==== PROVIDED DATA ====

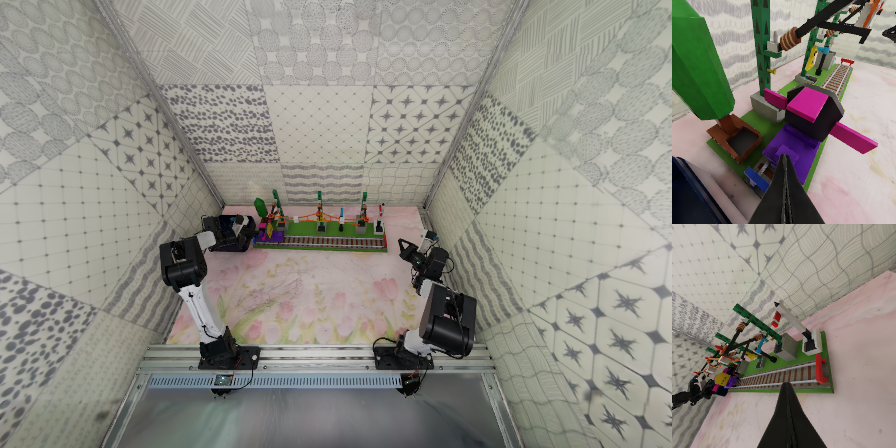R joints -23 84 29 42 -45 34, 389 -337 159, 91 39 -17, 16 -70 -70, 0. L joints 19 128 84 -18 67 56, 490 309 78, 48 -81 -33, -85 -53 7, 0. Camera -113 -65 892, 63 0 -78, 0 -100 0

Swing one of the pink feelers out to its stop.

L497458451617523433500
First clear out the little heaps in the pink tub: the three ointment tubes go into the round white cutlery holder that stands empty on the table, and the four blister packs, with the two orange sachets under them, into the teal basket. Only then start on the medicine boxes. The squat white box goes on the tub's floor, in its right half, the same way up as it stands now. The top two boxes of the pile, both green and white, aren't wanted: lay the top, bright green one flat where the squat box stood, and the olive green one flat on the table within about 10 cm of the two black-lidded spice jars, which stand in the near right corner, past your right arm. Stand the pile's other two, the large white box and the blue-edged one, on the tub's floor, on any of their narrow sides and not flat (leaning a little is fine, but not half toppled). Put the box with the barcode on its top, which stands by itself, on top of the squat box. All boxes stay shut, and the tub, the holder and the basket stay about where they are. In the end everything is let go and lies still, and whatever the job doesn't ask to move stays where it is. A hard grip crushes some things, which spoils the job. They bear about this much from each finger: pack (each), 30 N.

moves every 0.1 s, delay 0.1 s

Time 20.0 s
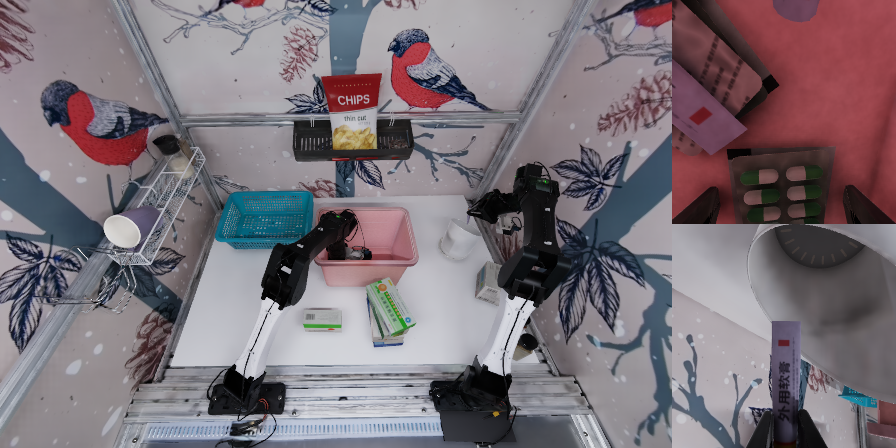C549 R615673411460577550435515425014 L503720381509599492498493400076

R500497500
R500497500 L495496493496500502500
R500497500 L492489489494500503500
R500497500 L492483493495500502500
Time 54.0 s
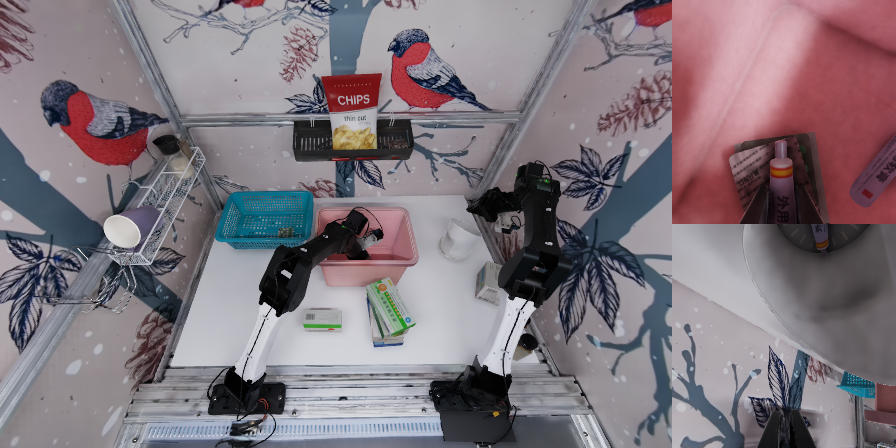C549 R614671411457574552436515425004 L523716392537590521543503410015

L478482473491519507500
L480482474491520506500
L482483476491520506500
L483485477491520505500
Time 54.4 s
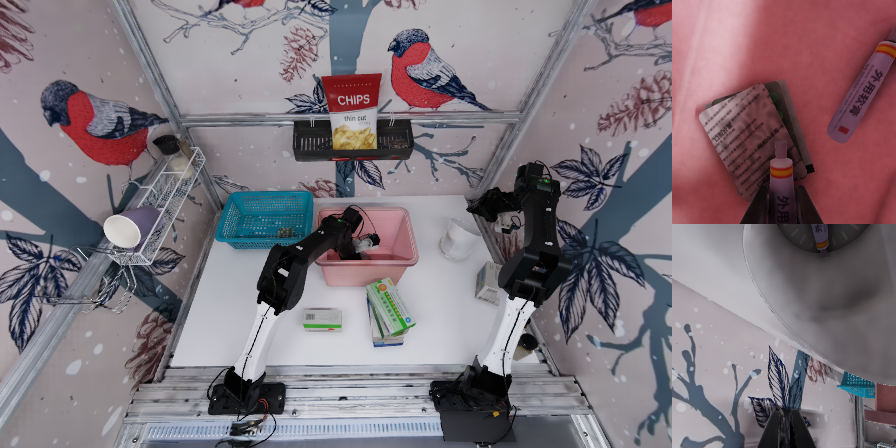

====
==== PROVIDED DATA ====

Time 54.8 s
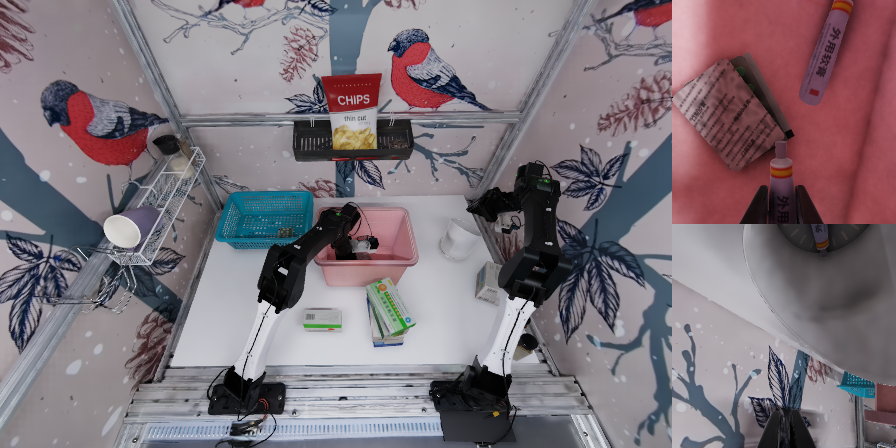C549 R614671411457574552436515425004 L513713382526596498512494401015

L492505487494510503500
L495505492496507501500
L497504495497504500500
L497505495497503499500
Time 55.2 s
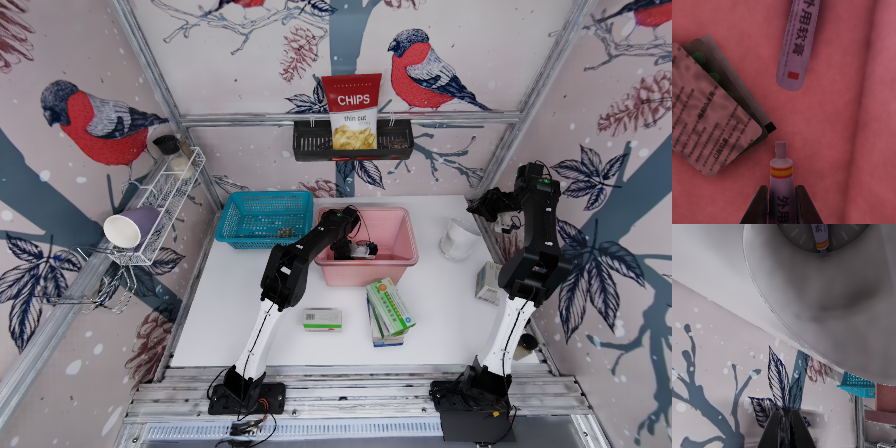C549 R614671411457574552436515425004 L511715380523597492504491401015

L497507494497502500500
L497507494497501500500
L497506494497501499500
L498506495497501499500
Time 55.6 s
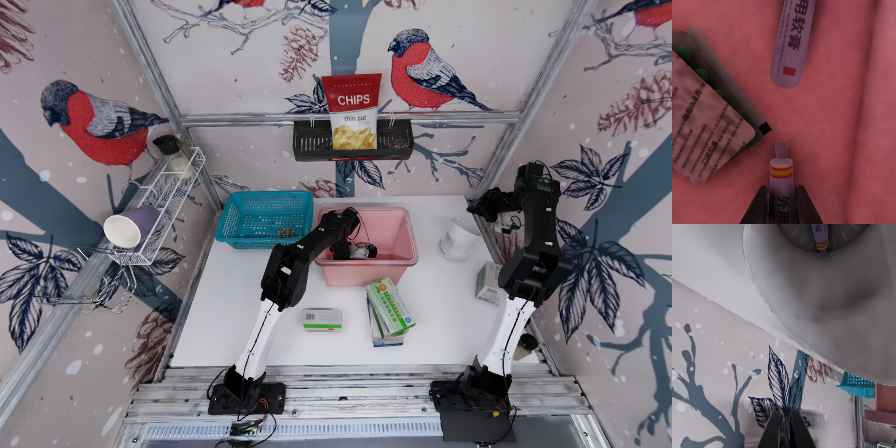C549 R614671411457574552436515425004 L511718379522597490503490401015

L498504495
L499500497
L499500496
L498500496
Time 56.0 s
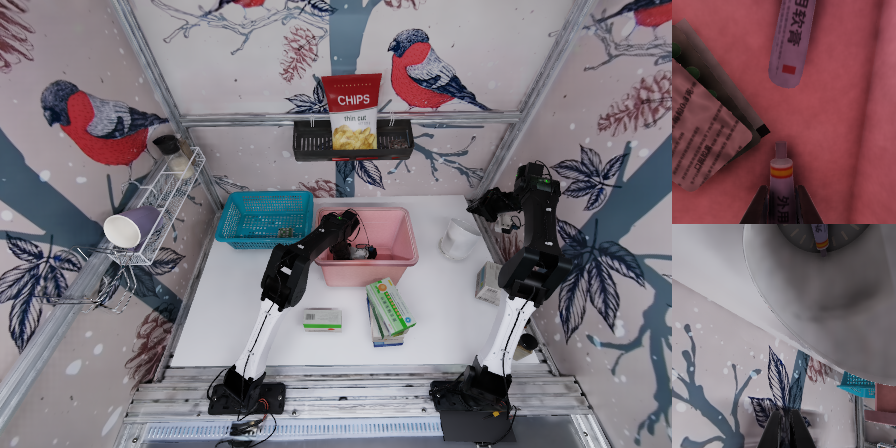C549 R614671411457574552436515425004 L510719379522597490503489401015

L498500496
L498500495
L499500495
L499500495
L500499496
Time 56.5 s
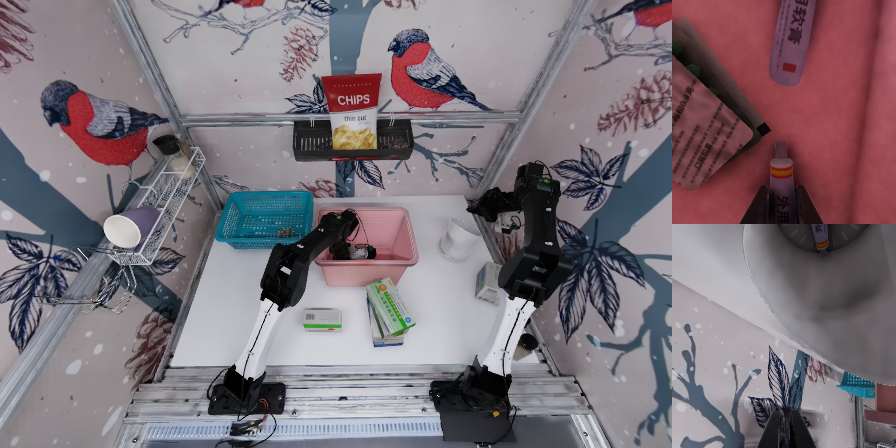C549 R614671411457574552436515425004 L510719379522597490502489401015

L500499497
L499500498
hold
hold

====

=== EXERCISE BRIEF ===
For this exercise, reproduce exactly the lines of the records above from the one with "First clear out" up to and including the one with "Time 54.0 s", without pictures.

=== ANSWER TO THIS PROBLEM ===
First clear out the little heaps in the pink tub: the three ointment tubes go into the round white cutlery holder that stands empty on the table, and the four blister packs, with the two orange sachets under them, into the teal basket. Only then start on the medicine boxes. The squat white box goes on the tub's floor, in its right half, the same way up as it stands now. The top two boxes of the pile, both green and white, aren't wanted: lay the top, bright green one flat where the squat box stood, and the olive green one flat on the table within about 10 cm of the two black-lidded spice jars, which stand in the near right corner, past your right arm. Stand the pile's other two, the large white box and the blue-edged one, on the tub's floor, on any of their narrow sides and not flat (leaning a little is fine, but not half toppled). Put the box with the barcode on its top, which stands by itself, on top of the squat box. All boxes stay shut, and the tub, the holder and the basket stay about where they are. In the end everything is let go and lies still, and whatever the job doesn't ask to move stays where it is. A hard grip crushes some things, which spoils the job. They bear about this much from each finger: pack (each), 30 N.

moves every 0.1 s, delay 0.1 s

Time 20.0 s
C549 R615673411460577550435515425014 L503720381509599492498493400076

R500497500
R500497500 L495496493496500502500
R500497500 L492489489494500503500
R500497500 L492483493495500502500
Time 54.0 s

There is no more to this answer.